La question de l’échange sécurité contre accès aux ressources minières est au cœur des stratégies américaines, notamment dans le contexte de la guerre en Ukraine, où l’approvisionnement en minerais critiques constitue un enjeu majeur. Néanmoins, il reste difficile de prévoir quelle réponse l’administration américaine apportera à cette proposition de coopération avancée avec la RDC.
Historiquement, la RDC a toujours occupé une place clé dans la diplomatie américaine en Afrique, particulièrement en matière d’aide et de coopération au développement. Le pays se distingue aussi par son système monétaire, où le dollar représente jusqu’à 92 % des dépôts bancaires, selon la Banque centrale du Congo.

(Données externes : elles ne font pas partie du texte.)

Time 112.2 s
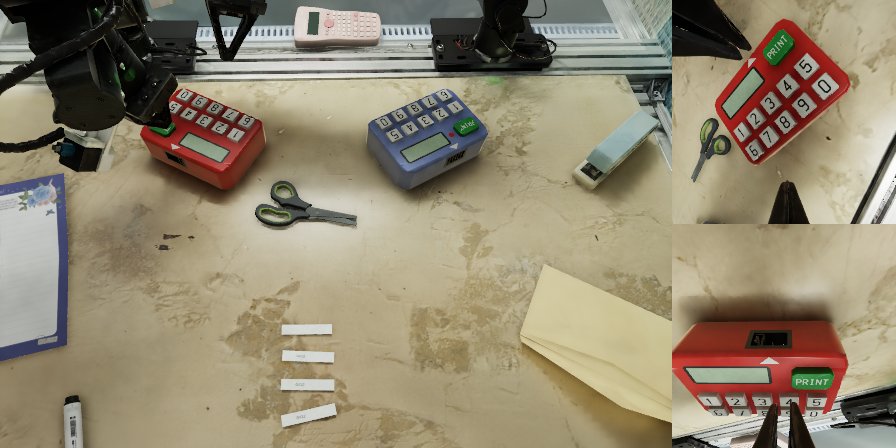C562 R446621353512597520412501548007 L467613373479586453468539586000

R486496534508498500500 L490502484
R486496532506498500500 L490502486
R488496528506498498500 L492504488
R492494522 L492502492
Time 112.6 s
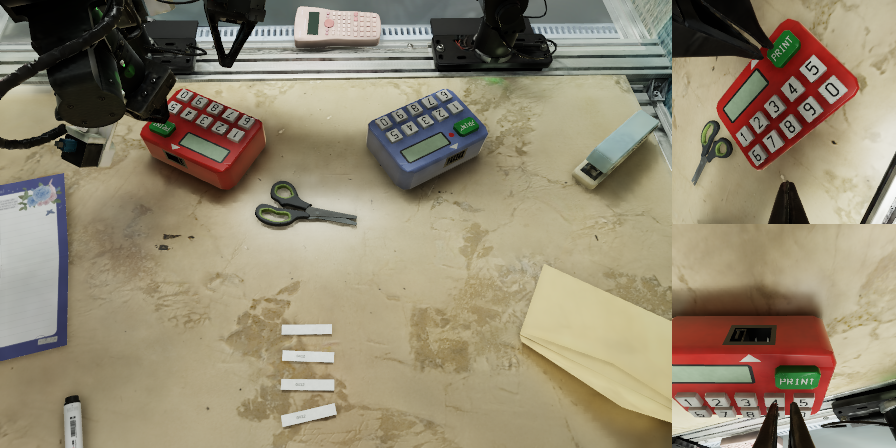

Avant de quitter ses fonctions, le président Joe Biden avait effectué une visite sur le corridor ferroviaire de Lobito, un projet stratégique visant à faciliter l’exportation des minerais de la RDC vers les États-Unis. Ce corridor, qui relie la région minière du Katanga aux ports de l’Atlantique, est perçu comme un levier essentiel pour renforcer les liens économiques entre Washington et Kinshasa.
Proposition délicate
Un accord de principe existe déjà pour l’approvisionnement des États-Unis en minéraux critiques, à l’instar de ceux conclus avec l’Union européenne et l’Arabie saoudite, des partenaires dotés de capacités financières conséquentes. Cependant, sur le terrain, la Chine domine la chaîne de valeur avec plus de 80 % de participations, ce qui complexifie toute tentative de rééquilibrage du marché.
Dans son courrier, l’Africa-US Business Council évoque la possibilité de remplacer les troupes onusiennes présentes en RDC par des forces américaines. Une proposition qui, si elle venait à être sérieusement envisagée, pourrait susciter un débat aux États-Unis, en RDC et au sein de la sous-région.
Face à l’escalade de la violence dans l’est du pays et à l’occupation de Goma et Bukavu par les rebelles du M23, la communauté internationale a multiplié les condamnations contre le Rwanda. Plusieurs pays occidentaux ont même pris des sanctions contre Kigali. Toutefois, aucune assistance militaire directe n’a, à ce jour, été officiellement proposée à Kinshasa.